Quenelles, propos négationnistes... Trois "gilets jaunes" soupçonnés d'avoir insulté une femme de confession juive samedi soir dans le métro parisien
La préfecture de police de Paris a indiqué dimanche matin qu’une enquête avait été ouverte.
"J’étais contente de mon esclandre", se félicite Agnès*. Cette femme de "74 ans et demi" a eu un vif échange, samedi 22 décembre, dans le métro parisien avec trois hommes vêtus de "gilets jaunes" qui ont tenu des propos antisémites et négationnistes. La préfecture de police de Paris a annoncé, dimanche 23 décembre, avoir ouvert une enquête. Franceinfo revient sur cette affaire.
Comment a commencé l'affaire ?
Tout est parti du témoignage de Thibaut Chevillard, journaliste à 20 Minutes. Samedi soir, il raconte avoir été témoin d'une scène choquante dans la ligne 4 du métro. Le journaliste dit qu'un peu après 23 heures, il monte à la station Réaumur-Sébastopol. "A l'intérieur, trois 'gilets jaunes', un peu éméchés, hurlant : 'Macron démission !' Il s'agissait d'hommes d'une quarantaine d'années, plutôt bon chic bon genre, qui rentraient de la manifestation", commente-t-il.
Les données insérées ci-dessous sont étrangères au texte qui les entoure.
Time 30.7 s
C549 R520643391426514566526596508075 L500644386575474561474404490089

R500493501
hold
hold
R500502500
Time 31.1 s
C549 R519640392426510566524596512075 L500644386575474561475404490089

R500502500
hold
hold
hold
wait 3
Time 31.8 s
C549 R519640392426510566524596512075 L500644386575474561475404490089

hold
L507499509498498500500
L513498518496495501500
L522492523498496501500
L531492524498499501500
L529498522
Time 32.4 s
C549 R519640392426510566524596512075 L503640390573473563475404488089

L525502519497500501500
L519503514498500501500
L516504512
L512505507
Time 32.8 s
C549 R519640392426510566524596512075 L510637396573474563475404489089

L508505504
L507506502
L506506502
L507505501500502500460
Un peu après 23h, nous sommes montés dans la rame à Réaumur-Sébastopol. A l'intérieur, trois gilets jaunes, un peu éméchés, hurlant : "Macron dé-mis-sion !" Il s'agissait d'hommes d'une quarantaine d'années, plutôt bon chic bon genre, qui rentraient de la manifestation.
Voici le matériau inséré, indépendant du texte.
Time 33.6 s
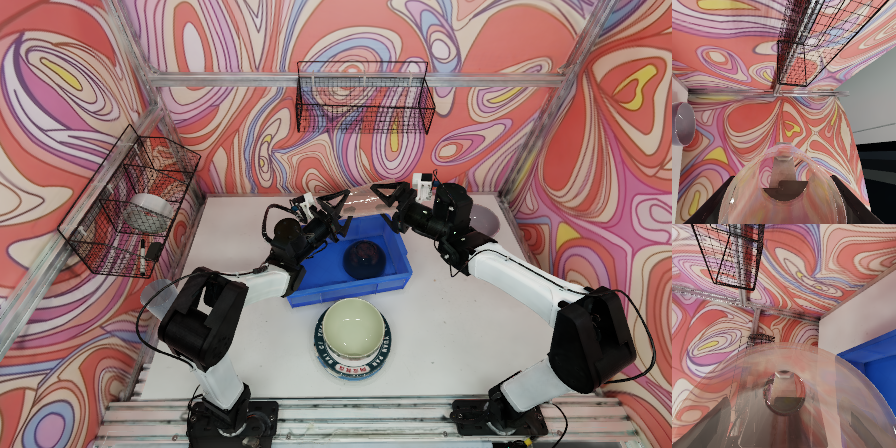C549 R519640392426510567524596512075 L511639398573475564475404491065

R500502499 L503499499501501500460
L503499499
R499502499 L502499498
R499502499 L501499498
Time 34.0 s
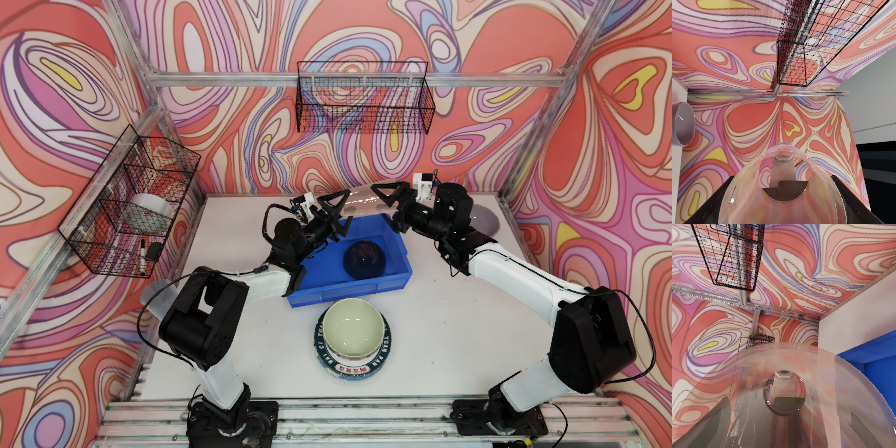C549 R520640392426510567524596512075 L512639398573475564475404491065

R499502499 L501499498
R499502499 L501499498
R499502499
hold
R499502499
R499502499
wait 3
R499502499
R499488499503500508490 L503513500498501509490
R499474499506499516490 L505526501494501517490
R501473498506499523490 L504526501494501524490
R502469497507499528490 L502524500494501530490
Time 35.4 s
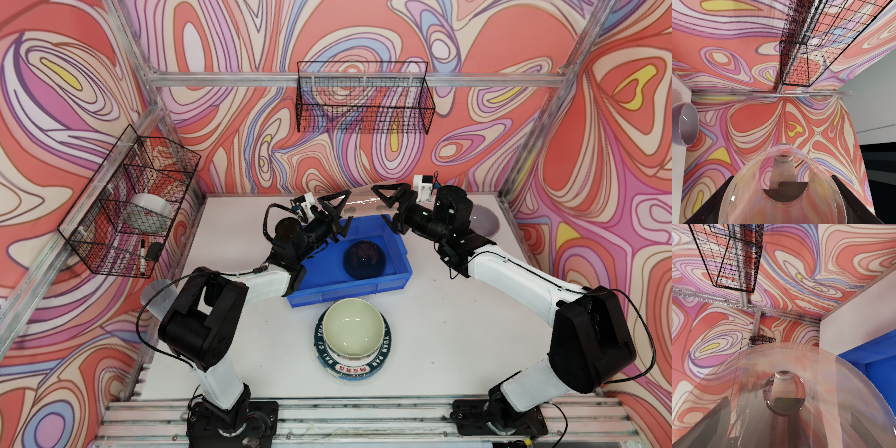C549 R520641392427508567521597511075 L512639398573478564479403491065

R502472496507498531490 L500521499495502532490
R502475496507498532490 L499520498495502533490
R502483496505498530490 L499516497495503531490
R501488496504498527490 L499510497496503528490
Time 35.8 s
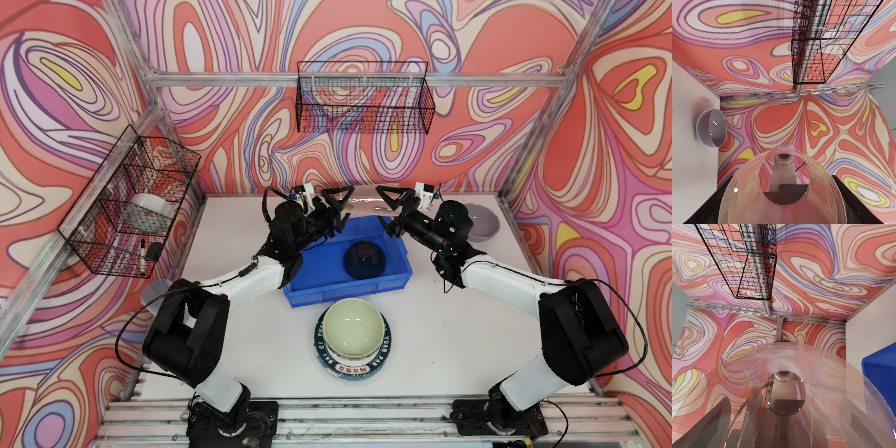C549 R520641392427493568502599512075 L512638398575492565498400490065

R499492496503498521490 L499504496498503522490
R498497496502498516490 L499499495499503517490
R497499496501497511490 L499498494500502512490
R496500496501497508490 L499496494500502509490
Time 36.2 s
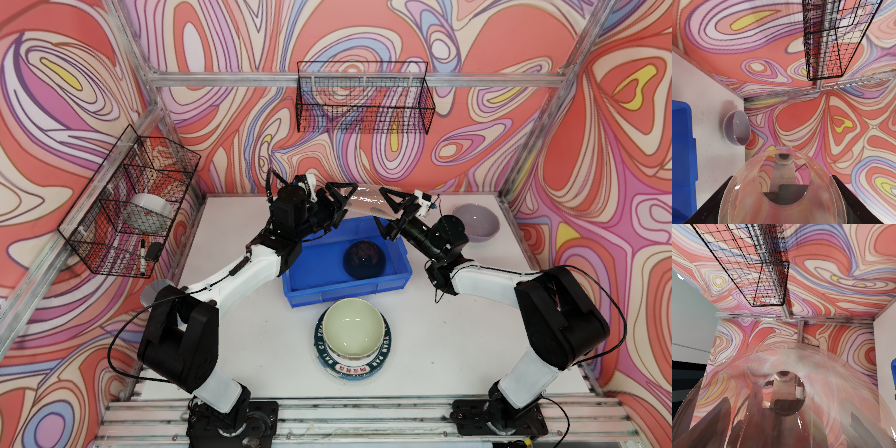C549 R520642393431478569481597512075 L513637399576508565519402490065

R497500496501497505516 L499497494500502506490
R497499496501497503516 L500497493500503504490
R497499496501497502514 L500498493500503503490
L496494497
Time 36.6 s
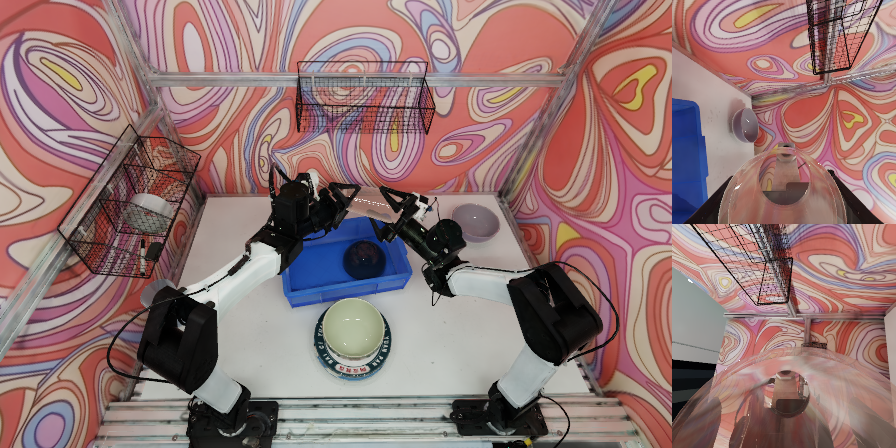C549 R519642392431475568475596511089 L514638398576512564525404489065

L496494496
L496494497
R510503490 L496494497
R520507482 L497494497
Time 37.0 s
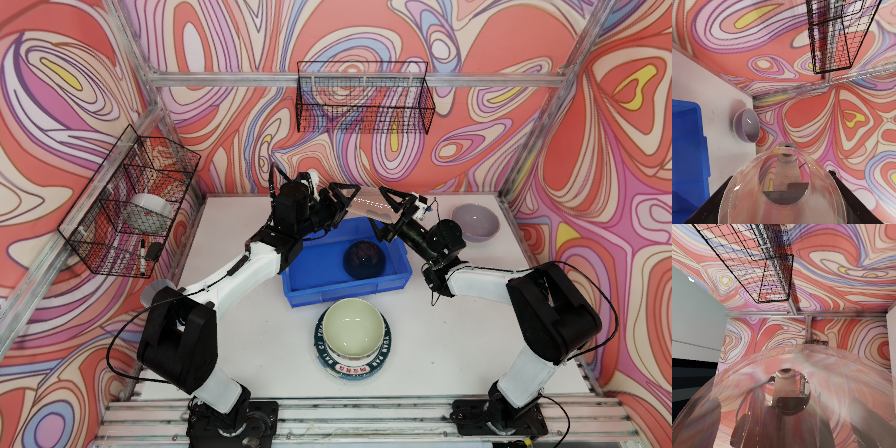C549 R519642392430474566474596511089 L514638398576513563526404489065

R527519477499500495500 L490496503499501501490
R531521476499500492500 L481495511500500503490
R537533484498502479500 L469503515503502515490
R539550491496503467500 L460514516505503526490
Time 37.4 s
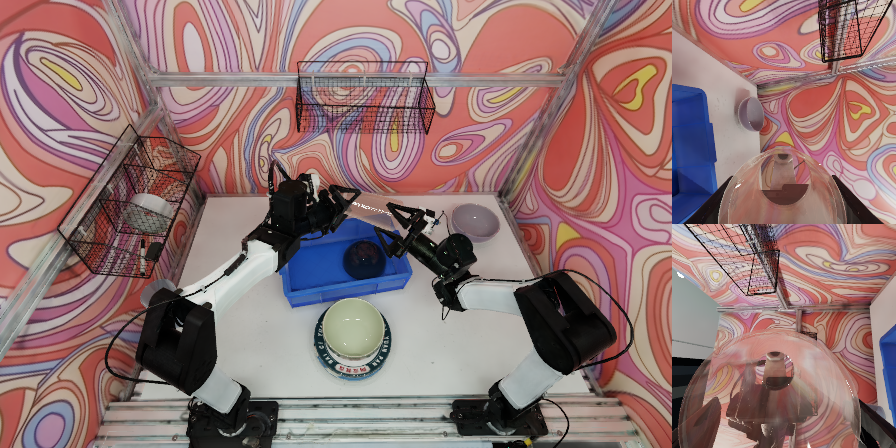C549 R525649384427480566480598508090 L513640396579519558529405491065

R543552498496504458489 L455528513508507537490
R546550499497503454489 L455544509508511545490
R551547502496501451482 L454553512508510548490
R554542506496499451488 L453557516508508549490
— Thibaut Chevillard (@TiboChevillard) 22 décembre 2018
Les hommes ont ensuite commencé à faire des "quenelles", le geste controversé inventé par le polémiste Dieudonné. "Ce geste est un geste antisémite. Je suis juive", leur lance Agnès, qui les somme d'arrêter. En vain. "Ils ont rigolé. Puis l'un d'eux lui a répondu que les chambres à gaz n'existaient pas", raconte le journaliste.
Cette femme âgée leur a dit : "Ce geste est un geste antisémite. Je suis juive, j'ai été déportée à Auschwitz, je vous demande d'arrêter." Les trois hommes n'ont pas arrêté pour autant. Ils ont rigolé, Puis l'un d'eux lui a répondu que les chambres à gaz n'existaient pas.
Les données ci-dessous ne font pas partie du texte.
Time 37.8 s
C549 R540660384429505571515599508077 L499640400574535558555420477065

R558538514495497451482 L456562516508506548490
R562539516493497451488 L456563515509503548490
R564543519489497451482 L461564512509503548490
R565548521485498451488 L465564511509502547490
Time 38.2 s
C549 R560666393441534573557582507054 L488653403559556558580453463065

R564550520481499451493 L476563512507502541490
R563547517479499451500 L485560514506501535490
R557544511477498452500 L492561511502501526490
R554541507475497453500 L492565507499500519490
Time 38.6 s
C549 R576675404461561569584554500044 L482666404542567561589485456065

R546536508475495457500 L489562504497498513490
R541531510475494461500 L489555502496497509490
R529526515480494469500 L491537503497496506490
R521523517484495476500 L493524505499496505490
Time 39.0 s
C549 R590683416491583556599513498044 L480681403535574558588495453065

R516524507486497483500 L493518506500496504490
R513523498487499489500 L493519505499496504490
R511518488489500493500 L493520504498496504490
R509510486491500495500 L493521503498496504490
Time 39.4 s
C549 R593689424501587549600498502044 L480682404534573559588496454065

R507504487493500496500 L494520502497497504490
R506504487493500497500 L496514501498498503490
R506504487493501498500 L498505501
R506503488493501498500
— Thibaut Chevillard (@TiboChevillard) 22 décembre 2018
"Dégage la vieille !", ajoutent les hommes qui insultent Agnès. Elle descend à l'arrêt suivant. Les "gilets jaunes" continuent de scander "Macron, démission !" et descendent à la station Montparnasse-Bienvenue.
Personne dans le wagon n'a repris leurs chants nauséabonds. La gêne était même palpable. Mais personne ne s'est levé pour prendre la défense de cette petite vieille. J'ai eu honte de ce que je venais de voir. Honte de ne pas avoir bougé. Ce soir, j'ai juste la gerbe.
— Thibaut Chevillard (@TiboChevillard) 22 décembre 2018
Thibaut Chevillard a expliqué avoir raconté la scène sur Twitter car il avait "honte" de ne pas être intervenu. "On était sidérés. On ne savait pas comment réagir", a-t-il raconté à franceinfo.
Si cette dame tombe sur ce thread, et si elle ressent le besoin de déposer plainte, elle pourra compter sur mon témoignage.
— Thibaut Chevillard (@TiboChevillard) 23 décembre 2018
Comment les autorités ont-elles été prévenues ?
Des internautes ont signalé le témoignage de Thibaut Chevillard à la ligne 4 de la RATP sur Twitter. Dimanche matin, à 7h14, la RATP annonce que le service de la sûreté du réseau a été alerté.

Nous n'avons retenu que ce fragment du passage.